Eutingen. Wenn s onst so massiver Stein zerbröselt, dann hat die Natur stark gearbeitet. So war es beim Beckenkreuz in der Nähe des Eutinger Friedhofs, das zur Sanierung abgebaut wurde und vor Ostern wieder stehen soll.

Die Mitarbeiter von Jürgen Poppitz aus Bildechingen bauten das Beckenkreuz fachmännisch ab. Trotz aller Vorsicht zerbrach der obere Teil des Kreuzes entlang der bestehenden Risse. "Das zeigt die Notwendigkeit der Renovierung", erklärt Willi Schaupp, von Heimat und Brauchtum.

Der Eutinger Verein hatte festgestellt, dass die Witterung dem Kreuz von 1867 stark zugesetzt hatte. Zudem steht es unter Bäumen, wodurch viel Laub und Äste auf das Flurkreuz fallen und Mooswuchs begünstigen. Der blaue Himmel um die Marienfigur hatte sich in den Jahrzehnten aufgelöst und es waren letztlich nur noch Flecke zu erkennen. Die Schrift auf dem Stein war ursprünglich ebenfalls blau und die Großbuchstaben mit roter Farbe nachgezogen. In der Werkstatt sollen die Schriften nachgezogen und neu ausgemalt werden.

Anastasia und Johann Gramer stifteten 1867 das Beckenkreuz. Woher es seinen Namen hat, erklärt die Aufschrift: "Renoviert 1902 – Anton Plaz, Bäcker". Umgangssprachlich war Anton Plaz der "Beck", weshalb das Kreuz den Namen Beckenkreuz erhielt. Außerdem findet sich auf dem Kreuz der Hinweis auf den Steinmetz A. Weik. Ebenso soll der Text auf dem Sockel wieder sichtbar werden, auf dem steht: "Er trug unsere Sünden selbst an seinem Leibe auf dem Holze. Sei darum gesegnet Holz, wodurch Gerechtigkeit erfüllt wird."

Als das Unternehmen Poppitz die Christusfigur abbaute, zeigte sich auch deren Zustand. Außeneinwirkungen waren auch hier zu sehen.

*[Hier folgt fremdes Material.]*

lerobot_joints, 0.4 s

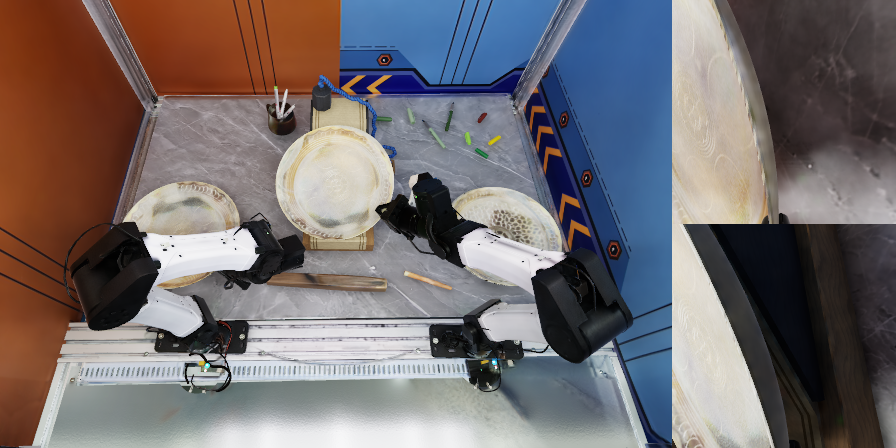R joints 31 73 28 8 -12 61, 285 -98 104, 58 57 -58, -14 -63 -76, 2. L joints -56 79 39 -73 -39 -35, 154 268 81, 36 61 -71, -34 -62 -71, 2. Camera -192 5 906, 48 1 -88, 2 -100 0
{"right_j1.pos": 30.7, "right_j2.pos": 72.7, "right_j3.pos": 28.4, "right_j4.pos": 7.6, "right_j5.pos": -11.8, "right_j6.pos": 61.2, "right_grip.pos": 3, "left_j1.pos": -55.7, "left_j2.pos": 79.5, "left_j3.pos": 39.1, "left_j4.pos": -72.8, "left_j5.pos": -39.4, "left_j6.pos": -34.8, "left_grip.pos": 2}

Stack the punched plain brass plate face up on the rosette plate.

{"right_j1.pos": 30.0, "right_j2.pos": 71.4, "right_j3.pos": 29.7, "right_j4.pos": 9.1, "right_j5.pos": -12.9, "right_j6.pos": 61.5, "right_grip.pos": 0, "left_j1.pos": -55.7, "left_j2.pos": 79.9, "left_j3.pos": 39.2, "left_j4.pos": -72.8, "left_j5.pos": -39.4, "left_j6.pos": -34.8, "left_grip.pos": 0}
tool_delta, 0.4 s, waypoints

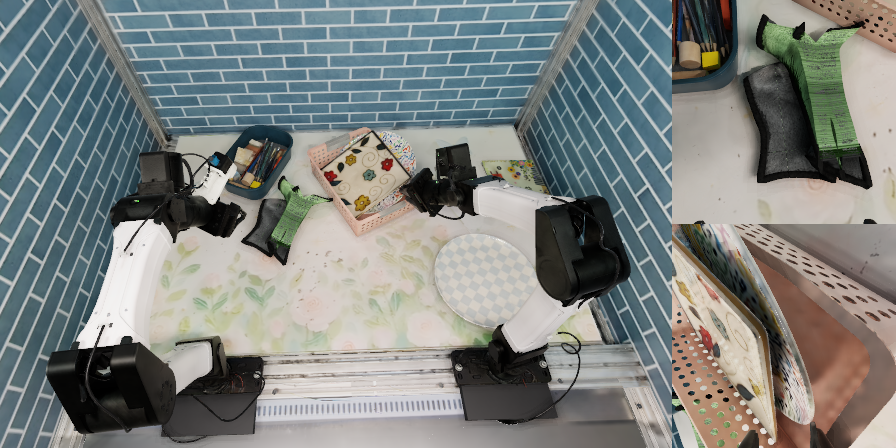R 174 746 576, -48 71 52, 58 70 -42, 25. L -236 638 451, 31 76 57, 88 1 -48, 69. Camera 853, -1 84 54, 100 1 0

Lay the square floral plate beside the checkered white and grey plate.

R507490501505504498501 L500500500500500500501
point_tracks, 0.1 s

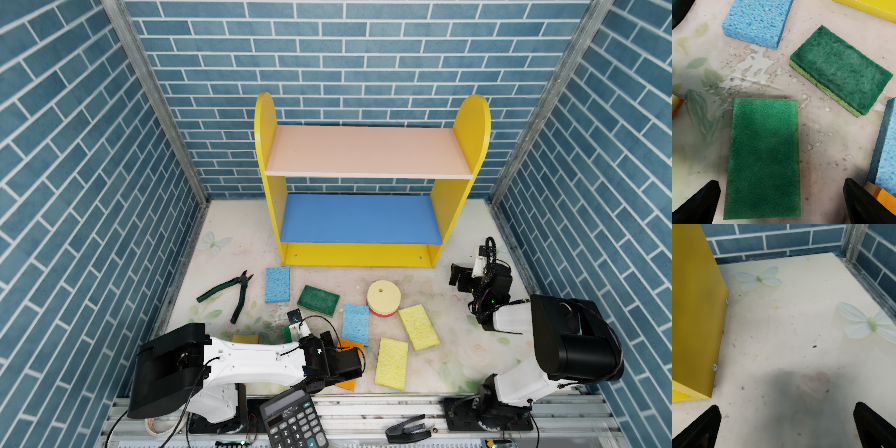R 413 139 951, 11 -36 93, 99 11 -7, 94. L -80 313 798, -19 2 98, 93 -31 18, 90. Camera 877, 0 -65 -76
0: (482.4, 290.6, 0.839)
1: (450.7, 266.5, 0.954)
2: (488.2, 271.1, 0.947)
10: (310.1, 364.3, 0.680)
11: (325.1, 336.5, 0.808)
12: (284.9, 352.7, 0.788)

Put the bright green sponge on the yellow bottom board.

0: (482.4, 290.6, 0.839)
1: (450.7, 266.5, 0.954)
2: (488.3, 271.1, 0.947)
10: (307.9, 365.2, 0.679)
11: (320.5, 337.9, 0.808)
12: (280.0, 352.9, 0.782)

Zudem erkannten die Fachmänner, dass die Figur schon bei früheren Renovierungen mehrfach repariert wurde. In der Werkstatt wird sie gereinigt, genau unter die Lupe genommen und erneuert.

Für das Kreuz muss jedoch ein Ersatz gefunden werden, da es regelrecht zerbröselte. Der bisherige Stein dient jedoch als Muster. "Wenn alles wie vorgesehen läuft, kann das Kreuz kurz vor Ostern wieder aufgestellt und im Zuge der Öschprozession an Christi Himmelfahrt neu geweiht werden", wünscht sich Willi Schaupp.

Einige Mitglieder von Heimat & Brauchtum beschäftigen sich gerade mit der Erstellung eines Eisenzauns. Er war vor dem Kreuz einst angebracht. Anhand von Fotos soll er wieder rekonstruiert werden. Für die Sanierung des Kreuzes, das auf Gemeindegrund steht, haben die Gemeinde Eutingen  und die "Stiftung Wegzeichen – Lebenszeichen – Glaubenszeichen" der Diözese Rottenburg-Stuttgart finanzielle Zuschüsse angekündigt, so Schaupp. Einen Großteil der Kosten müsse voraussichtlich über Spenden zusammenkommen.

Spenden nehmen das Pfarramt Eutingen und der Verein Heimat & Brauchtum entgegen. Auf Wunsch können Spendenbescheinigungen ausgestellt werden.